La diversité culturelle et les droits culturels de chacun sont considérés comme facteurs de développement personnel et d’égalité. C’est dans la diversité des « écosystèmes culturels » qu’il convient de chercher les ressources pour respecter l’égalité des personnes et la valorisation de leurs milieux de vie (UNESCO, Convention des Droits de l’Homme, Fribourg, Suisse, 2001)

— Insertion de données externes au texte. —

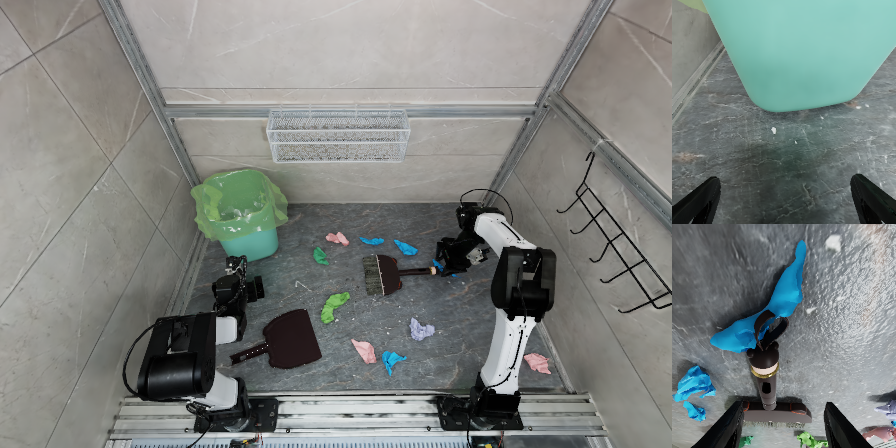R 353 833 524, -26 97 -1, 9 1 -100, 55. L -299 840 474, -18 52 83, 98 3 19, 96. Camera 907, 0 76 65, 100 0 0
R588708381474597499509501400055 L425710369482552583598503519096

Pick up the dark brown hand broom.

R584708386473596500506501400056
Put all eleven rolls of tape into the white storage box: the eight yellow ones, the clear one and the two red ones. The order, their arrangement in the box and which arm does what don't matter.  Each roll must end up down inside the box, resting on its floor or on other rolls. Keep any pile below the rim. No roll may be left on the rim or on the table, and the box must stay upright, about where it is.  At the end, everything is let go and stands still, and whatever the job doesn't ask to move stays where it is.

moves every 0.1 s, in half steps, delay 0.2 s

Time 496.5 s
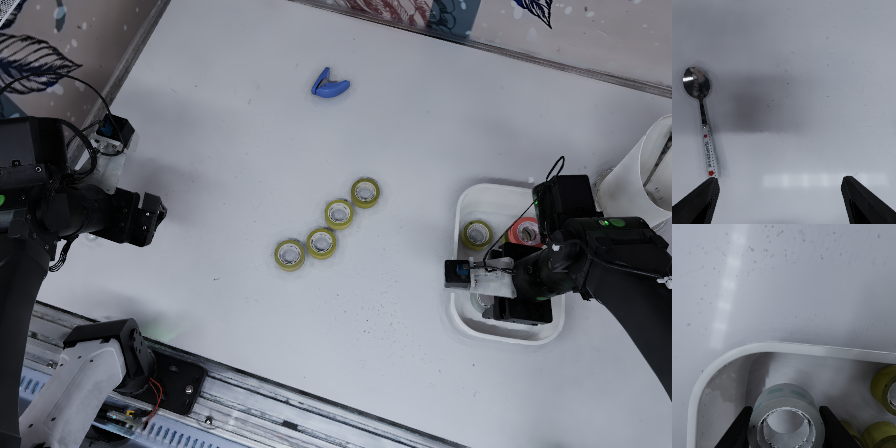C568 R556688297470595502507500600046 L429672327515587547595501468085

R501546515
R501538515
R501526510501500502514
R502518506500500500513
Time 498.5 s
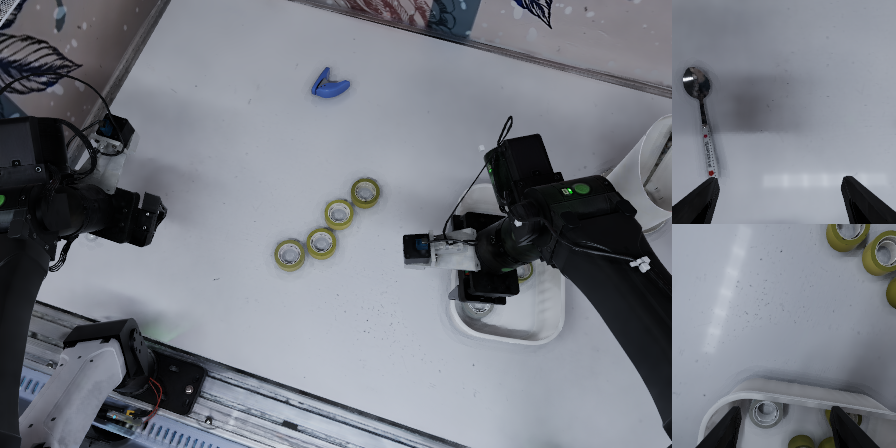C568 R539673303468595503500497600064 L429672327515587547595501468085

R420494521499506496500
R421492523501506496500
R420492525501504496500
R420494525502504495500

Dans ces conditions, aujourd’hui, il est donc de première importance de favoriser la création d’oeuvres ouvertes à la participation et à l’éducation artistique et non pas à la consommation de programmes culturels. Démocratie culturelle versus démocratisation culturelle. Plus que de parler de droits culturels (en théorie), il est primordial de mettre-en-oeuvre (en pratique) des processus de transformation modifiant de façon critique l’existant où, la culture est avant tout une action, une dynamique qui se pratique sans différenciation, en reconnaissant la réalité absolue de l’altérité de chacun et la puissance non pré-conçue de sa subjectivité. Chacun étant capable de faire valoir son expérience singulière, sans hiérarchisation. Ce qui comptent ce sont les relations, les émotions esthétiques et partageables par chacun pris dans un mouvement de « plus de vie » avec tous. Chacun étant relié à tous, sans distinction et identification. Il s’agit de ne distinguer personne en particulier mais de mettre en avant chacun, dans sa propre singularité quelconque au sein de pratiques artistiques collectives.